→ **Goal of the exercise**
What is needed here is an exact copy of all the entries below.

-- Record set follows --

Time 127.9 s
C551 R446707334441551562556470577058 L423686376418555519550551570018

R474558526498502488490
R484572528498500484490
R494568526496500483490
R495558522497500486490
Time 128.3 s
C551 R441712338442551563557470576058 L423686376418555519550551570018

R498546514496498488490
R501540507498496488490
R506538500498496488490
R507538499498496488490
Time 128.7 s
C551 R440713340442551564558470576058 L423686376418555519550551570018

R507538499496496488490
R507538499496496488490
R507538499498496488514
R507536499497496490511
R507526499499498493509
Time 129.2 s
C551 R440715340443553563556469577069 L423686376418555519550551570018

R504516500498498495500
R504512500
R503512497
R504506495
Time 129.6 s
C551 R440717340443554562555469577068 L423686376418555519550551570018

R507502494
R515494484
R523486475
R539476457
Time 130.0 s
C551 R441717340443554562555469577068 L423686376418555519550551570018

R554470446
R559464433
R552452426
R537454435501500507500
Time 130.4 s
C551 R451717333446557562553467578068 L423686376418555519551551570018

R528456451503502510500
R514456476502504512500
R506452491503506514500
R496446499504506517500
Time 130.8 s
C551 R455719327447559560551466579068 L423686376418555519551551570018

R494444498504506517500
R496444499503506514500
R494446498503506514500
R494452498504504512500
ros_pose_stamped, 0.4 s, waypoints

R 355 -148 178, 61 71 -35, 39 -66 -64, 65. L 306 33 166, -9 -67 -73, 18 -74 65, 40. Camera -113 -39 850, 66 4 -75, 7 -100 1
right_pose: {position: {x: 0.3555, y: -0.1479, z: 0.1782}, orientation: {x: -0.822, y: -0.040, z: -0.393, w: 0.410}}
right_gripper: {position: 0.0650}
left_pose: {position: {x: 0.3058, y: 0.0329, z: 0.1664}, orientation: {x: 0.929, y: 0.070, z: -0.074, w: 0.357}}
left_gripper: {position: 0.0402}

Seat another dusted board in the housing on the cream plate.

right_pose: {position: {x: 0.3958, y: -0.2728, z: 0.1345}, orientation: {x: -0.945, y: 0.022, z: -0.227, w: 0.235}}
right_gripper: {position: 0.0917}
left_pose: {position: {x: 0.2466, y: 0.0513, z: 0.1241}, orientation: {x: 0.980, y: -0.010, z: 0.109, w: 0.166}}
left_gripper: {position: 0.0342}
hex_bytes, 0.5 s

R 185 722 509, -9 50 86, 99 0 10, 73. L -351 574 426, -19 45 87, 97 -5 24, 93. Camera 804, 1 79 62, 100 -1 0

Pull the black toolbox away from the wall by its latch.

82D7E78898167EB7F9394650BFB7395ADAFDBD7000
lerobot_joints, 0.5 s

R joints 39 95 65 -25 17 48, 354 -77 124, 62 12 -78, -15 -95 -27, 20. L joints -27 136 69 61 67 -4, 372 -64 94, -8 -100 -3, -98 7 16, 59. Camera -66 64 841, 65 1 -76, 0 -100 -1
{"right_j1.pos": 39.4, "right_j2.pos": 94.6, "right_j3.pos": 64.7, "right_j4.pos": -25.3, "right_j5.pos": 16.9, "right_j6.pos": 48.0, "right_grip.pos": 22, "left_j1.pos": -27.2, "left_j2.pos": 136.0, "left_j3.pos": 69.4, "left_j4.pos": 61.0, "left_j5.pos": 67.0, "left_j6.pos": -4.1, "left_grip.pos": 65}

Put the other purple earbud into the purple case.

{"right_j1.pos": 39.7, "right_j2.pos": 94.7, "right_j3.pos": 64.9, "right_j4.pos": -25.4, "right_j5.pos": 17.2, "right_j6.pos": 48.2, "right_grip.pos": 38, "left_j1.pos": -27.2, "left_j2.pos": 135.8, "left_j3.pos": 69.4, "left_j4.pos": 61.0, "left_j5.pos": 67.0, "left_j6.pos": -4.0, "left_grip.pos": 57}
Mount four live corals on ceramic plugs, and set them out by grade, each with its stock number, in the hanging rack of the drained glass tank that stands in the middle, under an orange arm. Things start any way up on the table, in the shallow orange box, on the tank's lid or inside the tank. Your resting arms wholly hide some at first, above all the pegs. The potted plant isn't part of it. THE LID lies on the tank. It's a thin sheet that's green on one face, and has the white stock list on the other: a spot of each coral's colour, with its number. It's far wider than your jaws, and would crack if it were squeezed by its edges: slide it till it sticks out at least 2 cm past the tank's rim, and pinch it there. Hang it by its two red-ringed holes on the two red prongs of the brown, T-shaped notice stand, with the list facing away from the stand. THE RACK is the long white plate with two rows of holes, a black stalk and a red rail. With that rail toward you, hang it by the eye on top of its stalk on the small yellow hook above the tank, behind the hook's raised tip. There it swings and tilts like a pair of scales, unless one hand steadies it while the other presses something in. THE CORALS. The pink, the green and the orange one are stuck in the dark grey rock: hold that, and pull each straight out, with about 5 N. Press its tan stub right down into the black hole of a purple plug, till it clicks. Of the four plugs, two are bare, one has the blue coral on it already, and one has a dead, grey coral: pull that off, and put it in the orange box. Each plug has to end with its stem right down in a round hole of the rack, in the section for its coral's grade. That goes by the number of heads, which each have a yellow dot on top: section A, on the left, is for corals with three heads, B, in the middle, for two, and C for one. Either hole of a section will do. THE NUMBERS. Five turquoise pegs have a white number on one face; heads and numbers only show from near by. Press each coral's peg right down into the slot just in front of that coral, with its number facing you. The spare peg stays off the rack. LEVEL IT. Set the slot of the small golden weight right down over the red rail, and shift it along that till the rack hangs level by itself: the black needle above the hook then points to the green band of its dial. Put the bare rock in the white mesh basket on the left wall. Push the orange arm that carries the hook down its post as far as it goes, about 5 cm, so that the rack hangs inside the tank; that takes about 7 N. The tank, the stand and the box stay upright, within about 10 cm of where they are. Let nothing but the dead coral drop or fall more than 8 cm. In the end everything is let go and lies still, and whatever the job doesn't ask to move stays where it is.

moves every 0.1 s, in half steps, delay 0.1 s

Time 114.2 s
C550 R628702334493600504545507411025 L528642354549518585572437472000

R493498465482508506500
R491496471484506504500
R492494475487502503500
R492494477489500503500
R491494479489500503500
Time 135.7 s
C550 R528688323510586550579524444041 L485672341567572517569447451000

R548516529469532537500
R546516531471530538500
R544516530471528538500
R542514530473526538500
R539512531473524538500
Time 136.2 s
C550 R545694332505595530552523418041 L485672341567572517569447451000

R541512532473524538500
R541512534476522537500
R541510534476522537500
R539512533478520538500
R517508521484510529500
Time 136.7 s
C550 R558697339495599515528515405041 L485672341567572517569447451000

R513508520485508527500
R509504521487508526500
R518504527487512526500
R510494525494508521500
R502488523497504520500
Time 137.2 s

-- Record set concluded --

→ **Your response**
Time 127.9 s
C551 R446707334441551562556470577058 L423686376418555519550551570018

R474558526498502488490
R484572528498500484490
R494568526496500483490
R495558522497500486490
Time 128.3 s
C551 R441712338442551563557470576058 L423686376418555519550551570018

R498546514496498488490
R501540507498496488490
R506538500498496488490
R507538499498496488490
Time 128.7 s
C551 R440713340442551564558470576058 L423686376418555519550551570018

R507538499496496488490
R507538499496496488490
R507538499498496488514
R507536499497496490511
R507526499499498493509
Time 129.2 s
C551 R440715340443553563556469577069 L423686376418555519550551570018

R504516500498498495500
R504512500
R503512497
R504506495
Time 129.6 s
C551 R440717340443554562555469577068 L423686376418555519550551570018

R507502494
R515494484
R523486475
R539476457
Time 130.0 s
C551 R441717340443554562555469577068 L423686376418555519550551570018

R554470446
R559464433
R552452426
R537454435501500507500
Time 130.4 s
C551 R451717333446557562553467578068 L423686376418555519551551570018

R528456451503502510500
R514456476502504512500
R506452491503506514500
R496446499504506517500
Time 130.8 s
C551 R455719327447559560551466579068 L423686376418555519551551570018

R494444498504506517500
R496444499503506514500
R494446498503506514500
R494452498504504512500
ros_pose_stamped, 0.4 s, waypoints

R 355 -148 178, 61 71 -35, 39 -66 -64, 65. L 306 33 166, -9 -67 -73, 18 -74 65, 40. Camera -113 -39 850, 66 4 -75, 7 -100 1
right_pose: {position: {x: 0.3555, y: -0.1479, z: 0.1782}, orientation: {x: -0.822, y: -0.040, z: -0.393, w: 0.410}}
right_gripper: {position: 0.0650}
left_pose: {position: {x: 0.3058, y: 0.0329, z: 0.1664}, orientation: {x: 0.929, y: 0.070, z: -0.074, w: 0.357}}
left_gripper: {position: 0.0402}

Seat another dusted board in the housing on the cream plate.

right_pose: {position: {x: 0.3958, y: -0.2728, z: 0.1345}, orientation: {x: -0.945, y: 0.022, z: -0.227, w: 0.235}}
right_gripper: {position: 0.0917}
left_pose: {position: {x: 0.2466, y: 0.0513, z: 0.1241}, orientation: {x: 0.980, y: -0.010, z: 0.109, w: 0.166}}
left_gripper: {position: 0.0342}
hex_bytes, 0.5 s

R 185 722 509, -9 50 86, 99 0 10, 73. L -351 574 426, -19 45 87, 97 -5 24, 93. Camera 804, 1 79 62, 100 -1 0

Pull the black toolbox away from the wall by its latch.

82D7E78898167EB7F9394650BFB7395ADAFDBD7000
lerobot_joints, 0.5 s

R joints 39 95 65 -25 17 48, 354 -77 124, 62 12 -78, -15 -95 -27, 20. L joints -27 136 69 61 67 -4, 372 -64 94, -8 -100 -3, -98 7 16, 59. Camera -66 64 841, 65 1 -76, 0 -100 -1
{"right_j1.pos": 39.4, "right_j2.pos": 94.6, "right_j3.pos": 64.7, "right_j4.pos": -25.3, "right_j5.pos": 16.9, "right_j6.pos": 48.0, "right_grip.pos": 22, "left_j1.pos": -27.2, "left_j2.pos": 136.0, "left_j3.pos": 69.4, "left_j4.pos": 61.0, "left_j5.pos": 67.0, "left_j6.pos": -4.1, "left_grip.pos": 65}

Put the other purple earbud into the purple case.

{"right_j1.pos": 39.7, "right_j2.pos": 94.7, "right_j3.pos": 64.9, "right_j4.pos": -25.4, "right_j5.pos": 17.2, "right_j6.pos": 48.2, "right_grip.pos": 38, "left_j1.pos": -27.2, "left_j2.pos": 135.8, "left_j3.pos": 69.4, "left_j4.pos": 61.0, "left_j5.pos": 67.0, "left_j6.pos": -4.0, "left_grip.pos": 57}
Mount four live corals on ceramic plugs, and set them out by grade, each with its stock number, in the hanging rack of the drained glass tank that stands in the middle, under an orange arm. Things start any way up on the table, in the shallow orange box, on the tank's lid or inside the tank. Your resting arms wholly hide some at first, above all the pegs. The potted plant isn't part of it. THE LID lies on the tank. It's a thin sheet that's green on one face, and has the white stock list on the other: a spot of each coral's colour, with its number. It's far wider than your jaws, and would crack if it were squeezed by its edges: slide it till it sticks out at least 2 cm past the tank's rim, and pinch it there. Hang it by its two red-ringed holes on the two red prongs of the brown, T-shaped notice stand, with the list facing away from the stand. THE RACK is the long white plate with two rows of holes, a black stalk and a red rail. With that rail toward you, hang it by the eye on top of its stalk on the small yellow hook above the tank, behind the hook's raised tip. There it swings and tilts like a pair of scales, unless one hand steadies it while the other presses something in. THE CORALS. The pink, the green and the orange one are stuck in the dark grey rock: hold that, and pull each straight out, with about 5 N. Press its tan stub right down into the black hole of a purple plug, till it clicks. Of the four plugs, two are bare, one has the blue coral on it already, and one has a dead, grey coral: pull that off, and put it in the orange box. Each plug has to end with its stem right down in a round hole of the rack, in the section for its coral's grade. That goes by the number of heads, which each have a yellow dot on top: section A, on the left, is for corals with three heads, B, in the middle, for two, and C for one. Either hole of a section will do. THE NUMBERS. Five turquoise pegs have a white number on one face; heads and numbers only show from near by. Press each coral's peg right down into the slot just in front of that coral, with its number facing you. The spare peg stays off the rack. LEVEL IT. Set the slot of the small golden weight right down over the red rail, and shift it along that till the rack hangs level by itself: the black needle above the hook then points to the green band of its dial. Put the bare rock in the white mesh basket on the left wall. Push the orange arm that carries the hook down its post as far as it goes, about 5 cm, so that the rack hangs inside the tank; that takes about 7 N. The tank, the stand and the box stay upright, within about 10 cm of where they are. Let nothing but the dead coral drop or fall more than 8 cm. In the end everything is let go and lies still, and whatever the job doesn't ask to move stays where it is.

moves every 0.1 s, in half steps, delay 0.1 s

Time 114.2 s
C550 R628702334493600504545507411025 L528642354549518585572437472000

R493498465482508506500
R491496471484506504500
R492494475487502503500
R492494477489500503500
R491494479489500503500
Time 135.7 s
C550 R528688323510586550579524444041 L485672341567572517569447451000

R548516529469532537500
R546516531471530538500
R544516530471528538500
R542514530473526538500
R539512531473524538500
Time 136.2 s
C550 R545694332505595530552523418041 L485672341567572517569447451000

R541512532473524538500
R541512534476522537500
R541510534476522537500
R539512533478520538500
R517508521484510529500
Time 136.7 s
C550 R558697339495599515528515405041 L485672341567572517569447451000

R513508520485508527500
R509504521487508526500
R518504527487512526500
R510494525494508521500
R502488523497504520500
Time 137.2 s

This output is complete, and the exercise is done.